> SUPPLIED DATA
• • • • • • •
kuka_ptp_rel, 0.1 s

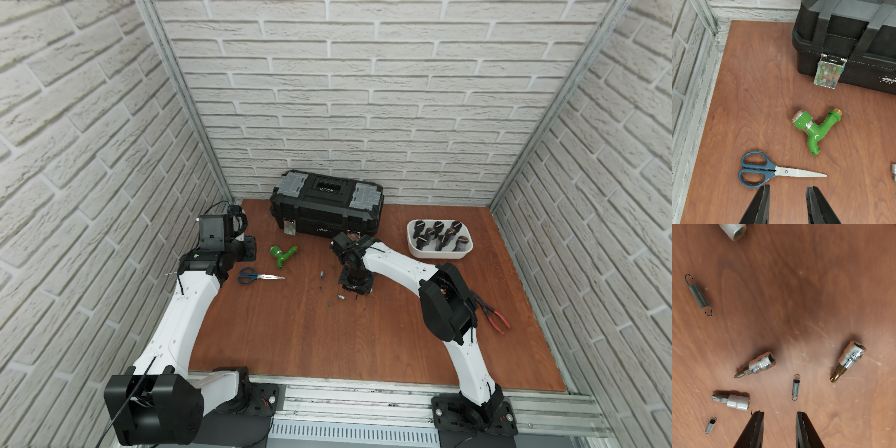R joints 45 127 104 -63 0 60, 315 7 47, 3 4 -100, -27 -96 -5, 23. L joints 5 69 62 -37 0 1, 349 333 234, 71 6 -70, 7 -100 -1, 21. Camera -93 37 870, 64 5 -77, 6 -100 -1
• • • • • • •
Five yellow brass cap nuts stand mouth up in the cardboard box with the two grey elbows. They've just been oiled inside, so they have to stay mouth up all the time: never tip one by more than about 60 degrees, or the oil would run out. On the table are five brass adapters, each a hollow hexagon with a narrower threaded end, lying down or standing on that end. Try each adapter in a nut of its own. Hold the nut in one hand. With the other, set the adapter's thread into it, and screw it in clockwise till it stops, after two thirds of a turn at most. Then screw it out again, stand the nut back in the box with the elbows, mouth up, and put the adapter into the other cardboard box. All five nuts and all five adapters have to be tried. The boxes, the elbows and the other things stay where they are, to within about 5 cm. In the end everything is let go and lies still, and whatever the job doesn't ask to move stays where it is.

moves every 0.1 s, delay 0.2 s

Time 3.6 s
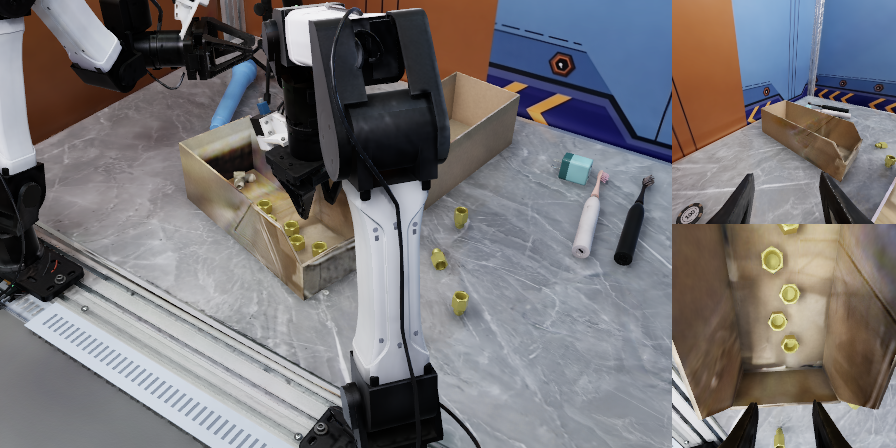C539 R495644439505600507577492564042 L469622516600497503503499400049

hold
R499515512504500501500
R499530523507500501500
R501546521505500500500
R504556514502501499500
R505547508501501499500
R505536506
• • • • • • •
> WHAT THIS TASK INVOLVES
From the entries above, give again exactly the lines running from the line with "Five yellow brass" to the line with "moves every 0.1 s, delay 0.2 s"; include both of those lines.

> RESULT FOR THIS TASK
Five yellow brass cap nuts stand mouth up in the cardboard box with the two grey elbows. They've just been oiled inside, so they have to stay mouth up all the time: never tip one by more than about 60 degrees, or the oil would run out. On the table are five brass adapters, each a hollow hexagon with a narrower threaded end, lying down or standing on that end. Try each adapter in a nut of its own. Hold the nut in one hand. With the other, set the adapter's thread into it, and screw it in clockwise till it stops, after two thirds of a turn at most. Then screw it out again, stand the nut back in the box with the elbows, mouth up, and put the adapter into the other cardboard box. All five nuts and all five adapters have to be tried. The boxes, the elbows and the other things stay where they are, to within about 5 cm. In the end everything is let go and lies still, and whatever the job doesn't ask to move stays where it is.

moves every 0.1 s, delay 0.2 s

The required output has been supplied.